Somewhere behind her, at the door end of the loft, a larger square of sky looked in, the hatch by which the hay harvest was forked in here for storage, high above the barred doors below. She heard the rungs of the ladder creak at Iestyn’s weight as he climbed in haste, and ran to fling himself on his knees beside that outlet, to watch his enemies close about his refuge. She heard, and suddenly was able to comprehend what she heard. The thud of fists hammering on the barred doors, the challenge of the law without.

‘Open and come forth, or we’ll hack you out with axes. We know you there within and know what you have to answer for!’

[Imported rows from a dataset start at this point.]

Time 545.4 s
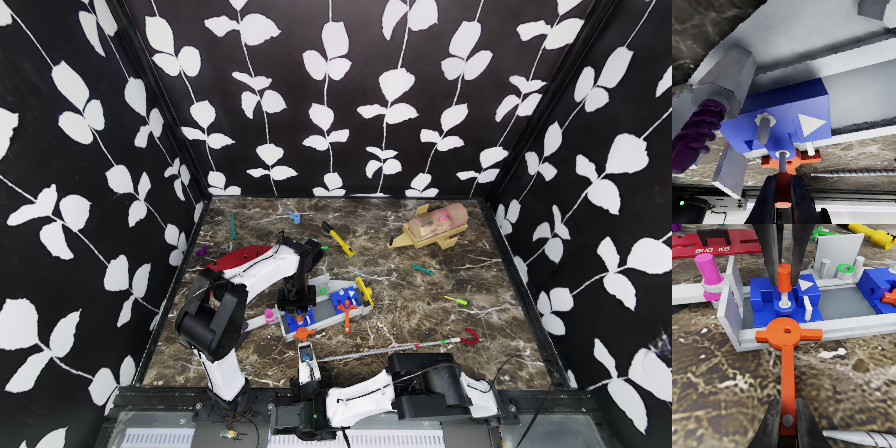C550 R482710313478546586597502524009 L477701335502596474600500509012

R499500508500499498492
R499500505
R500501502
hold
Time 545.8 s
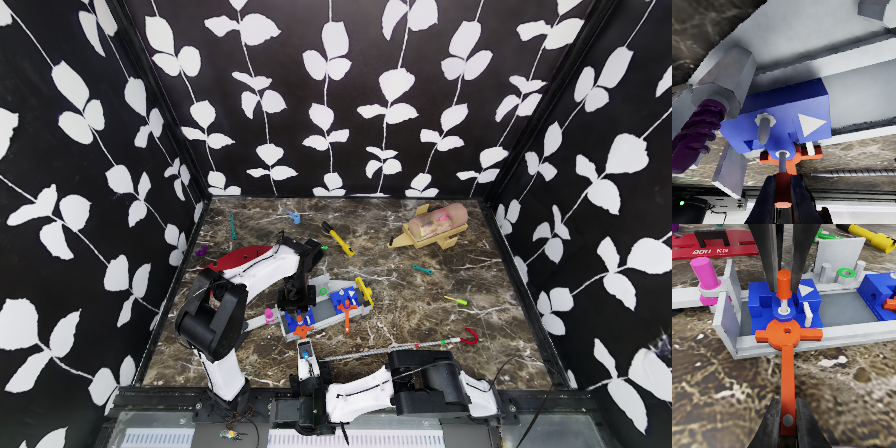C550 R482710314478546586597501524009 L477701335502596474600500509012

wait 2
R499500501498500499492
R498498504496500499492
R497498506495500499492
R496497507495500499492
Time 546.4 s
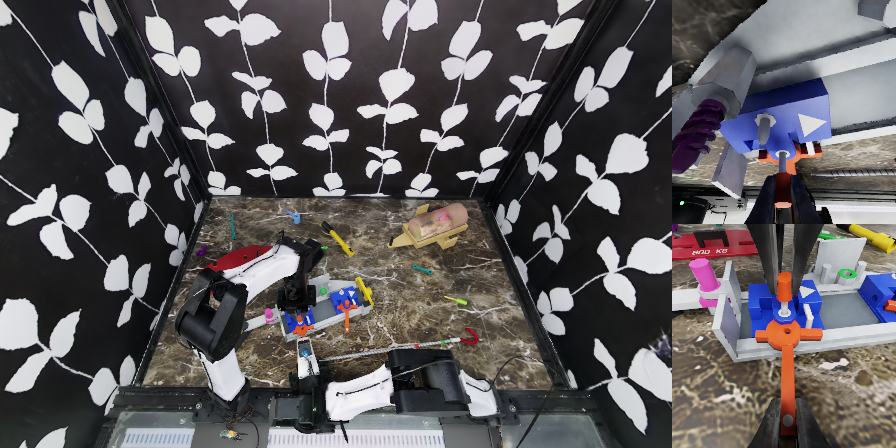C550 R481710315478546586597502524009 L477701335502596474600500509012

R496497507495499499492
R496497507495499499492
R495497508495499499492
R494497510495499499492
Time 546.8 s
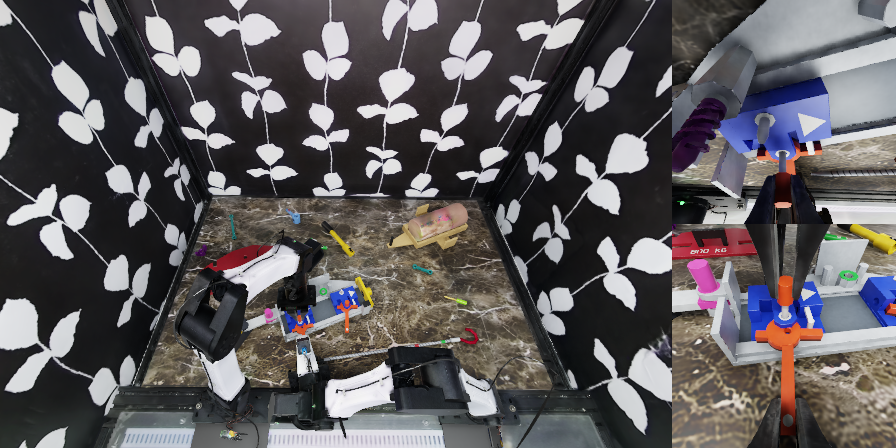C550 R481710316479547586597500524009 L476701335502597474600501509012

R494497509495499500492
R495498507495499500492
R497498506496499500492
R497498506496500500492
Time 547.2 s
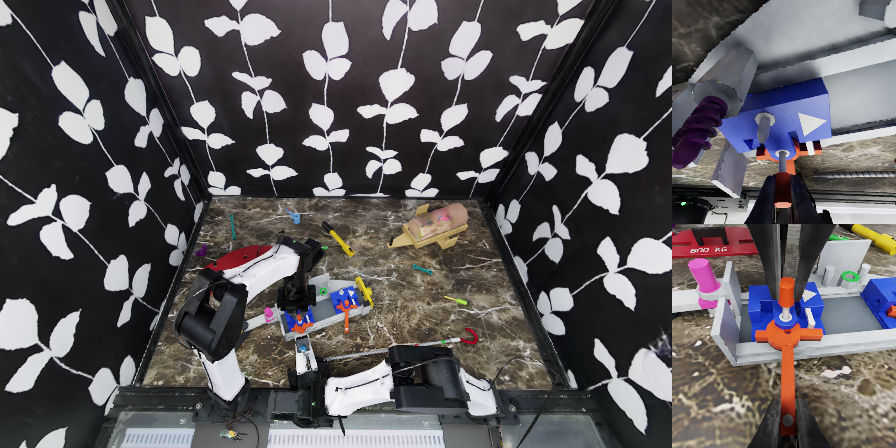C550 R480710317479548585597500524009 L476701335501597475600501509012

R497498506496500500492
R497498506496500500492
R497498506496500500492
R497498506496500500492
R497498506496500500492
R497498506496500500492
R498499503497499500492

Not a voice she knew, for an eager sergeant had outrun his lord and his fellows when he heard the bars slam home, and had come well first to the doors. But she knew the import of what he bellowed to the night, and understood fully at last into what peril she had been brought.

‘Stand back!’ Iestyn’s voice rang loud and hard. ‘Or answer to God for a life, you also! Well away from those doors, and don’t venture back, for I see you clearly. And I’ll speak no more with you, underling, but only with your master. Tell him I have a girl here between my hands, and a knife at my belt, and so sure as axe strikes at these timbers, my knife slits her throat. Now bring me here someone with whom I can parley.’

There was a sharp command without and then silence. Rannilt drew herself back as far as she dared into the remaining store of hay, towards the faint pattern of stars. Between here and the head of the ladder by which she had climbed there was a silent, motionless presence which she knew for Susanna, on guard over her lover’s only weapon.

‘What did I ever do to you?’ said Rannilt, without rancour or hope.

‘You fell foul,’ said Susanna, with unblaming bitterness. ‘Your misfortune and ours.’

‘And will you truly kill me?’ She asked it in pure wonder, even her terror momentarily forgotten.

‘If we must.’

‘But dead,’ said Rannilt, in a moment of desperately clear vision putting her finger on the one disastrous weakness in the holding of hostages, ‘I am of no more use to you. It’s only living that I can get you what you want. If you kill me you’ve lost everything. And you don’t want to kill me, what pleasure would that be to you? Why, I’m no use to you at all!’